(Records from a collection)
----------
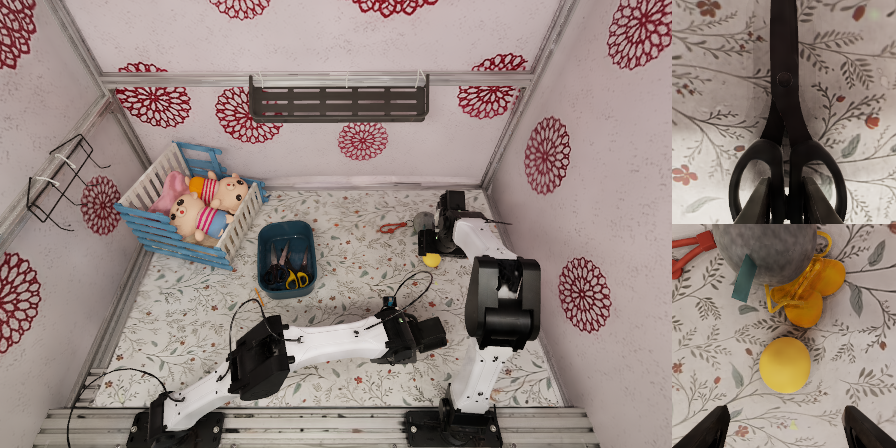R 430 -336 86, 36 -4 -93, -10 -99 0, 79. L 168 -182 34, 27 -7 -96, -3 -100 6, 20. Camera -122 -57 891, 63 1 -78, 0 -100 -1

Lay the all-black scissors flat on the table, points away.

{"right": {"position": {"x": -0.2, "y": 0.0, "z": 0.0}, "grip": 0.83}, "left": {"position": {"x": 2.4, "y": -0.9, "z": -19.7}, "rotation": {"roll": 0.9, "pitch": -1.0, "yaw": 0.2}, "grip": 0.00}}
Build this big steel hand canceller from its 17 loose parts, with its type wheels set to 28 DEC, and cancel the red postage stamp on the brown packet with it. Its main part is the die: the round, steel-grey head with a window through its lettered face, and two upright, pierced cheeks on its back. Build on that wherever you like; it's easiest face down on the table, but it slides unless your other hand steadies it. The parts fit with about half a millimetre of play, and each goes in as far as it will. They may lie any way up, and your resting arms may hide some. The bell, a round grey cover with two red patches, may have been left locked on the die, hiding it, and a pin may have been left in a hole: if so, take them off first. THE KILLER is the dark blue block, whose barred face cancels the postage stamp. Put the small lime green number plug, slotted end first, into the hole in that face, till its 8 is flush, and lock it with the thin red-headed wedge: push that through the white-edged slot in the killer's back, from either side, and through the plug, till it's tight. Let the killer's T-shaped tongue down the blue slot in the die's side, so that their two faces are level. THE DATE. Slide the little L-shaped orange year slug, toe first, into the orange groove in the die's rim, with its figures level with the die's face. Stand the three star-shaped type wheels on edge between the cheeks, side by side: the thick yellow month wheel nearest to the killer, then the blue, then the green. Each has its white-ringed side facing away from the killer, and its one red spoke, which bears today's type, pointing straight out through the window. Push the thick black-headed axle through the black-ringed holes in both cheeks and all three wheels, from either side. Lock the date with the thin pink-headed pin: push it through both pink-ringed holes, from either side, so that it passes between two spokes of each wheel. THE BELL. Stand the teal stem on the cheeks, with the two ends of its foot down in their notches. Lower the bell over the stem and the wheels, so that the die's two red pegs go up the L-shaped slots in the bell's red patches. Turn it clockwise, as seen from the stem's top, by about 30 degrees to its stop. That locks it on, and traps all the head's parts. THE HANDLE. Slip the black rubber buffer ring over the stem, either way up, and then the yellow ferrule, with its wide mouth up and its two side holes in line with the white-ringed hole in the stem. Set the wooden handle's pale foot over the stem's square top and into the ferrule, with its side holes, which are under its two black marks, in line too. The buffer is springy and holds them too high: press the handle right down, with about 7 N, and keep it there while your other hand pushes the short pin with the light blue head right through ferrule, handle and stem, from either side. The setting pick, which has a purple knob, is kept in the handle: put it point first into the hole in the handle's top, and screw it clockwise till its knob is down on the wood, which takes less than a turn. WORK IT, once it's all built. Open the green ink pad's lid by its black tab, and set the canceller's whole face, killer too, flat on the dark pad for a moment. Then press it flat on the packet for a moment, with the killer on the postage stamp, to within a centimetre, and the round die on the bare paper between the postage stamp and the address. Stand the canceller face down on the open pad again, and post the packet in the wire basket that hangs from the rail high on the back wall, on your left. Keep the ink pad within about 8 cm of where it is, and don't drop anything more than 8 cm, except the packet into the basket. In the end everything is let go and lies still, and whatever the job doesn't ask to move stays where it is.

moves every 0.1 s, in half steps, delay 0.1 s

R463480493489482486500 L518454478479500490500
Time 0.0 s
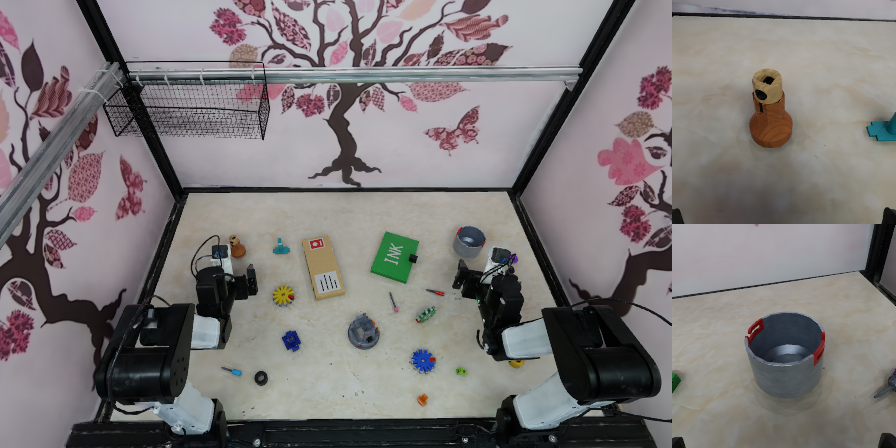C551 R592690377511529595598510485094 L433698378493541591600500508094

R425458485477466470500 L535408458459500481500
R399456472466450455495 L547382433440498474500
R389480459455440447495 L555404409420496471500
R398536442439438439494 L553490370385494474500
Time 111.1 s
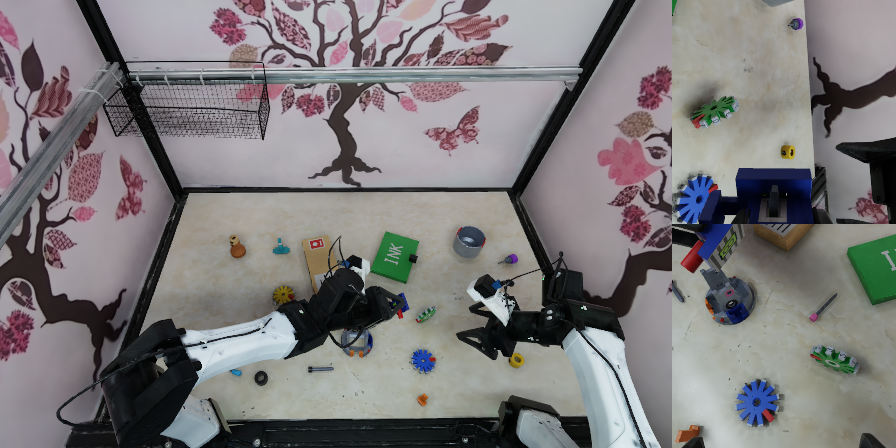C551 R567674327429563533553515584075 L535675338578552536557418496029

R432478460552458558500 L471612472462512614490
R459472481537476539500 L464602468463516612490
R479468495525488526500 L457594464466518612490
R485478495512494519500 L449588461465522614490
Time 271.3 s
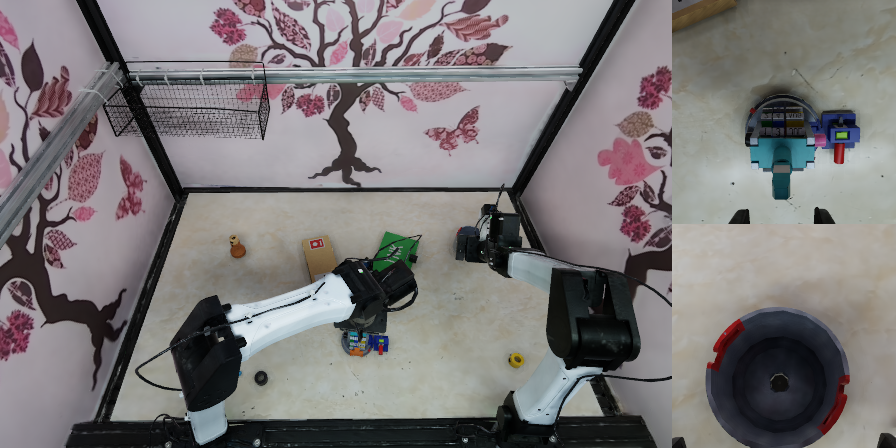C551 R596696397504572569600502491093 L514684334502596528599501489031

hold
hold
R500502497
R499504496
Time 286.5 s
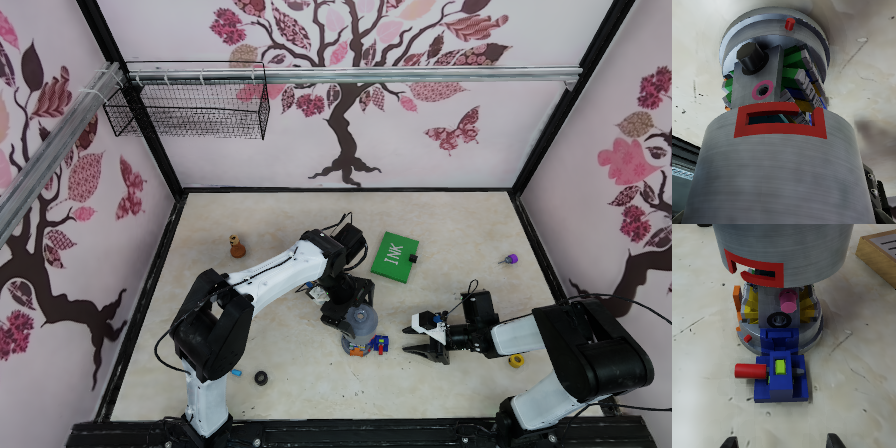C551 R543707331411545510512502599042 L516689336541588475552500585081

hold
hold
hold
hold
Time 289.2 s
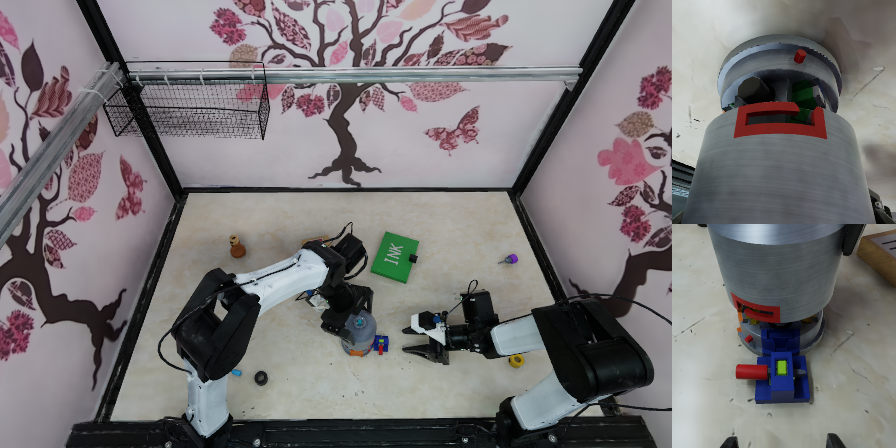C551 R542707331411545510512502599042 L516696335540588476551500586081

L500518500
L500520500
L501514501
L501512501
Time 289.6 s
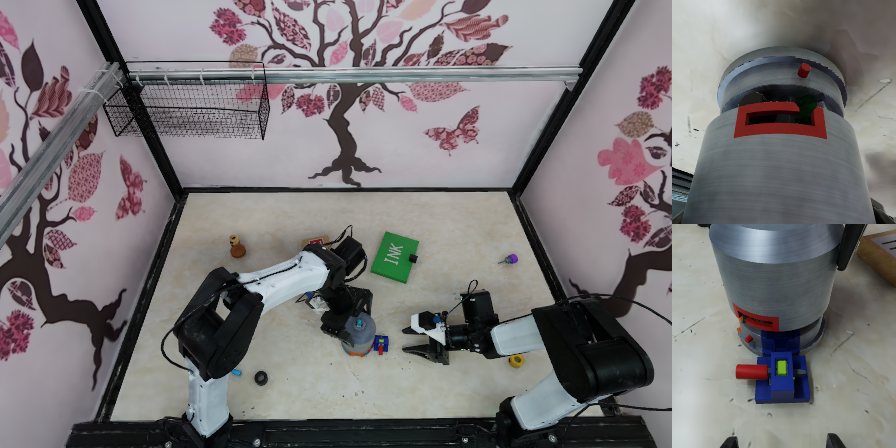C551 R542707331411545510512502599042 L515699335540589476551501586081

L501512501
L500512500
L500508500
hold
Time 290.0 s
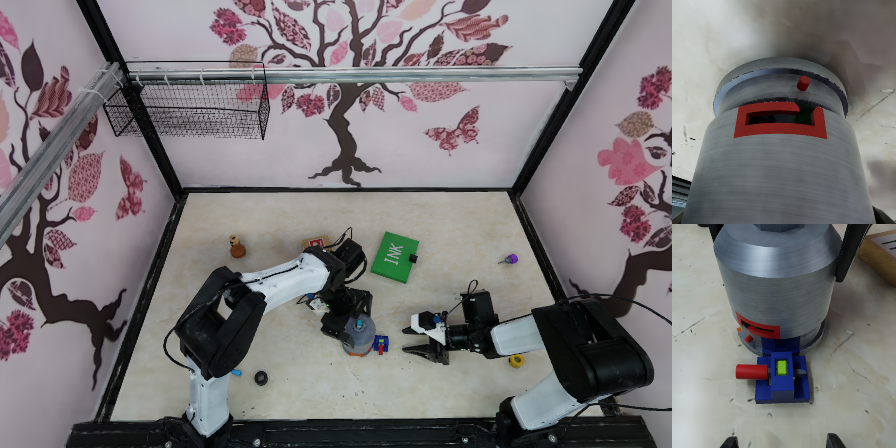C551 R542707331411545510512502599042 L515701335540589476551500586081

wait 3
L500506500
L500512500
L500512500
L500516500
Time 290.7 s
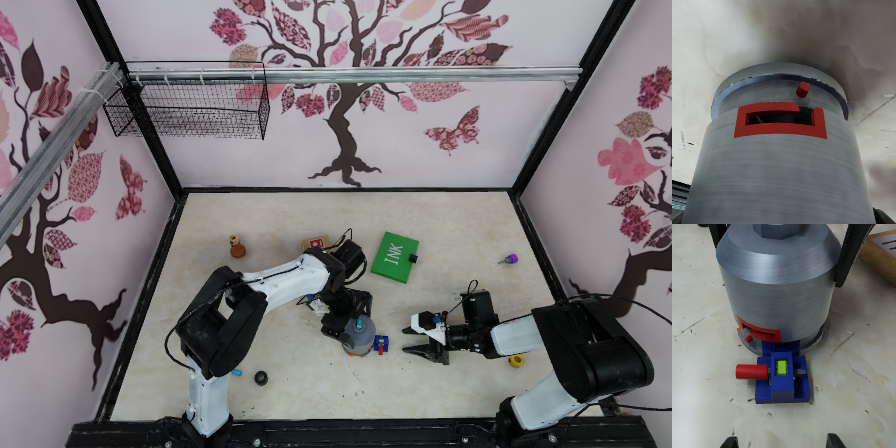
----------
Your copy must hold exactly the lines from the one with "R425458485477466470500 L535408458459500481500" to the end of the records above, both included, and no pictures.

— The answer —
R425458485477466470500 L535408458459500481500
R399456472466450455495 L547382433440498474500
R389480459455440447495 L555404409420496471500
R398536442439438439494 L553490370385494474500
Time 111.1 s
C551 R567674327429563533553515584075 L535675338578552536557418496029

R432478460552458558500 L471612472462512614490
R459472481537476539500 L464602468463516612490
R479468495525488526500 L457594464466518612490
R485478495512494519500 L449588461465522614490
Time 271.3 s
C551 R596696397504572569600502491093 L514684334502596528599501489031

hold
hold
R500502497
R499504496
Time 286.5 s
C551 R543707331411545510512502599042 L516689336541588475552500585081

hold
hold
hold
hold
Time 289.2 s
C551 R542707331411545510512502599042 L516696335540588476551500586081

L500518500
L500520500
L501514501
L501512501
Time 289.6 s
C551 R542707331411545510512502599042 L515699335540589476551501586081

L501512501
L500512500
L500508500
hold
Time 290.0 s
C551 R542707331411545510512502599042 L515701335540589476551500586081

wait 3
L500506500
L500512500
L500512500
L500516500
Time 290.7 s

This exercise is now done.